Primary prompt for Builder:
Validate Splunk alert integration
Minimal test:
python scripts/simulate_alert.py --api http://localhost:8080 --mode strict
If Splunk is used directly:
- Confirm the alert action URL is
http://<relay-host>:8080/fault-alert. - Confirm the saved search emits
alert_def_id,system, and scenario variables. - Confirm network access from Splunk to the relay.
- If
WEBHOOK_SECRETis set, configure the matchingAuthorizationheader.
Docker Checks¶
Docker Compose runs only the relay.

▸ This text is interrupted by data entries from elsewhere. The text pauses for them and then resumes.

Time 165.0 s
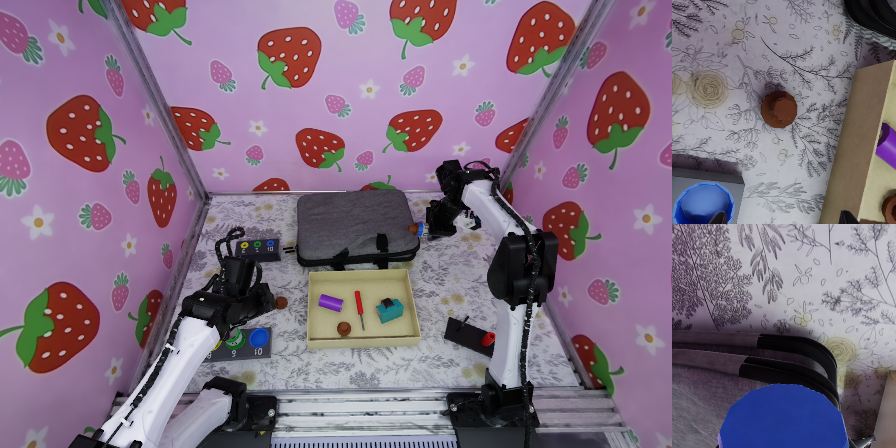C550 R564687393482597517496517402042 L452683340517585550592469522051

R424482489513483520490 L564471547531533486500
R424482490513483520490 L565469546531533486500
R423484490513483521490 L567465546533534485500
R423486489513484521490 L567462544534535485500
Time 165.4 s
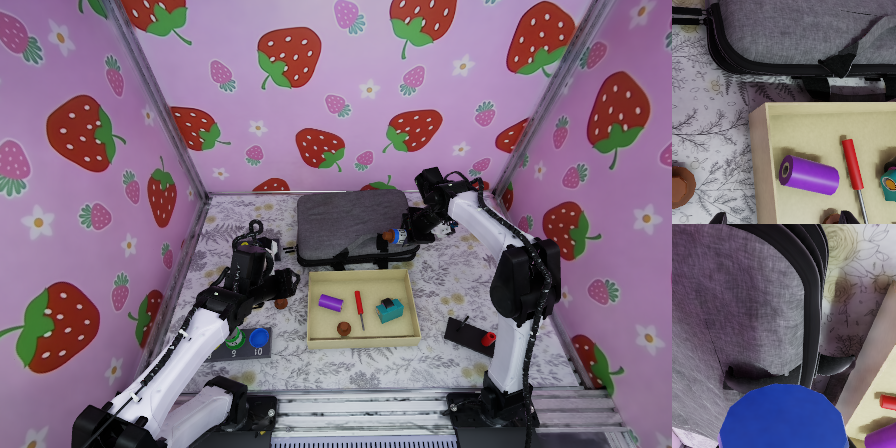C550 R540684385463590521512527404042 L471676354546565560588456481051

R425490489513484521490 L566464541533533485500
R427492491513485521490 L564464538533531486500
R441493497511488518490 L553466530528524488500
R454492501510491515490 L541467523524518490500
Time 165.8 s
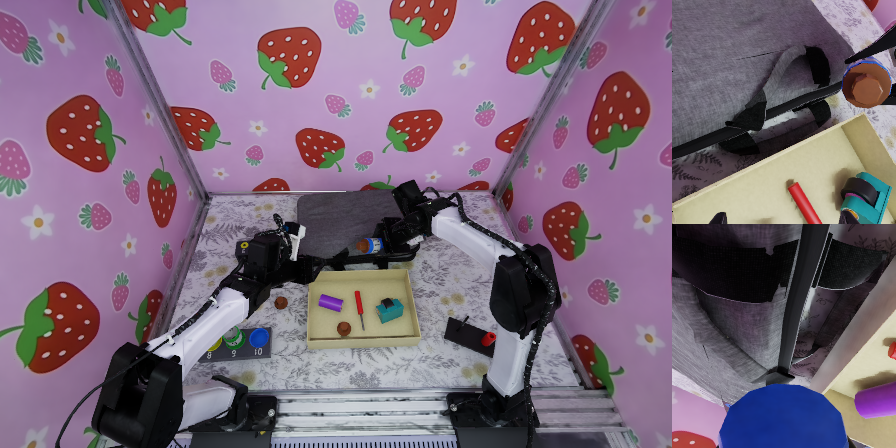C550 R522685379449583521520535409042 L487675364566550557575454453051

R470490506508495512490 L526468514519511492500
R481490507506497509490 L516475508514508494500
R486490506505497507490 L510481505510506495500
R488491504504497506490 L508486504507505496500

OpenCode must be reachable separately.
Primary prompt for Builder:
Troubleshoot Docker relay setup
Common Docker values:
OPENCODE_URL=http://host.docker.internal:4096
RADKIT_MCP_URL=http://host.docker.internal:8000/mcp
Validate Compose configuration:
docker compose config
Check container health:
docker compose ps
curl -s http://localhost:8080/health
Logs¶
| Source | Location |
|---|---|
| Relay process | Terminal output or container logs. |
| OpenCode session | OpenCode TUI or server session view. |
| Agent session log | logs/troubleshooting/<UTC>-<alert_def_id>-<device>.md. |
| RAW test output | out/results.xml and out/summary.md when requested. |
Session logs are runtime artifacts and should not be committed.